Both F. occidentalis and B. tabaci are small-size insects and have a close relationship with plants ( Morse and Hoddle 2006 , Inbar and Gerling 2008 ). They both have a wide range of host plants but different host preferences. Our multiple-choice experiment showed that F. occidentalis and B. tabaci favored eggplants over cucumber and tomato plants ( Fig. 3 ). On cucumber plants, B. tabaci was predominant, whereas on eggplant and tomato plants, the F. occidentalis populations increased faster than those of B. tabaci . The F. occidentalis population also showed a stronger capacity of population growth during the initial stage. However, over time, higher numbers of B. tabaci than F. occidentalis were found on the two host plants ( Fig. 4 ). This difference might be due to the biological differences between the two insect species. F.occidentalis develops faster but has a lower fecundity than B. tabaci . On average, the generation time of B. tabaci is about 25 d, and its lifetime fecundity is about 100 eggs per female ( Mansaray and Sundufu 2009 ), whereas for F. occidentalis , the mean generation time is about 15 d, and the lifetime fecundity is 70–80 eggs per female ( Zhang et al. 2007 ). The crop growth period could be another possible reason. Some studies have reported that pollen can have a positive effect on growth, development time, and fecundity of F. occidentalis ( de Jager and Butôt 1993 , Hulshof et al. 2003 ).

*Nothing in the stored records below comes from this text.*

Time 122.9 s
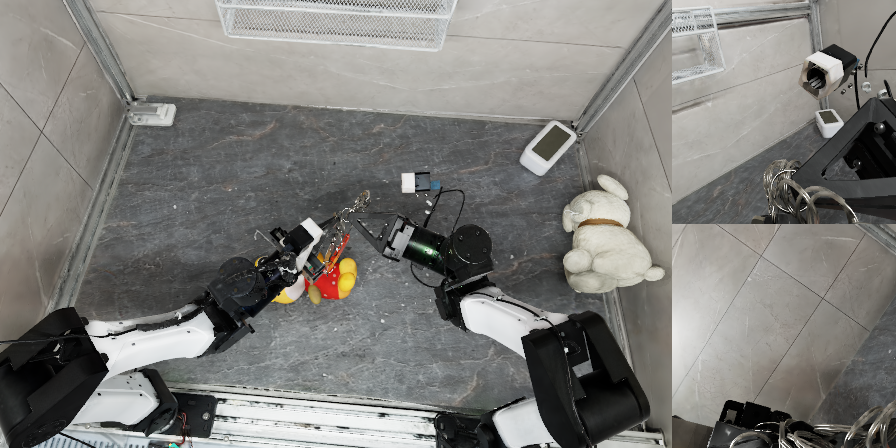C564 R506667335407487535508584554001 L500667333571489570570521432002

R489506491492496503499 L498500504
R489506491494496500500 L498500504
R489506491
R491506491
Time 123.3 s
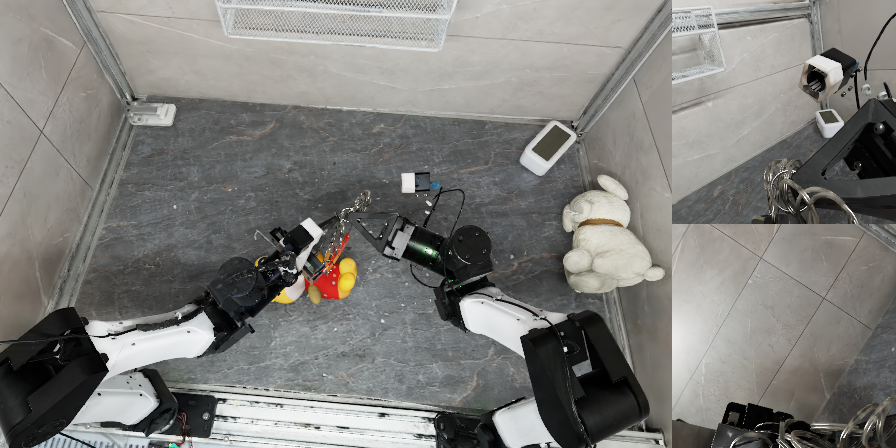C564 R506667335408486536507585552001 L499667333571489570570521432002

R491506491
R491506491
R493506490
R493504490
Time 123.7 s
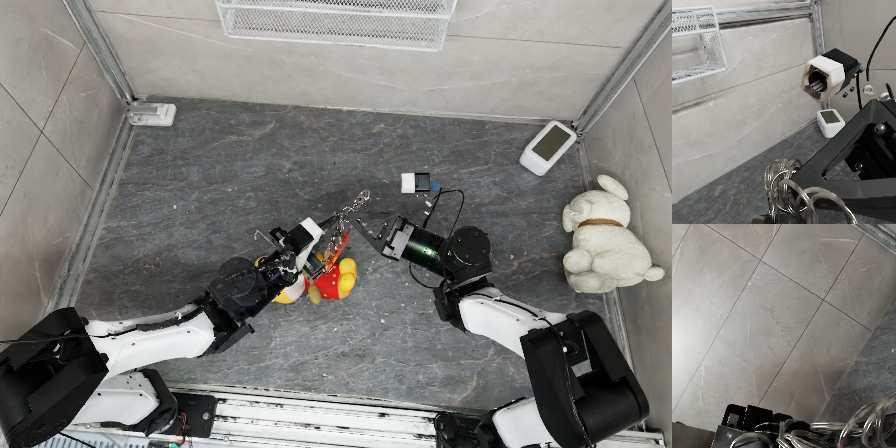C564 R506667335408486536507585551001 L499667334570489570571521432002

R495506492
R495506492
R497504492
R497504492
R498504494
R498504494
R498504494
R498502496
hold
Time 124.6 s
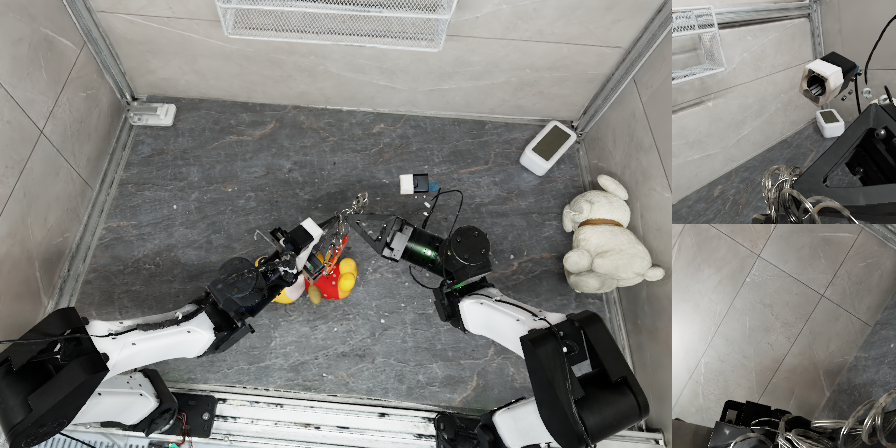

The host plants used in this experiment were at the stage of vegetative growth and not many flowers were present. The fewer flowers might affect the population growth of F. occidentalis but not of B. tabaci.

It is possible that competition from B. tabaci reduced F. occidentalis density on the plants. The mechanisms that lead to the competitive superiority of B. tabaci over F. occidentalis are yet unclear. Interference-type competitive interactions could have occurred between the two species, thus showing that the presence of B. tabaci resulted in the absence of an oviposition peak in F. occidentalis , whereas the presence of F. occidentalis resulted in a decreased reproduction time in B. tabaci . Thus, our in vitro and potted plant experiments contribute to explaining their different distribution patterns in China.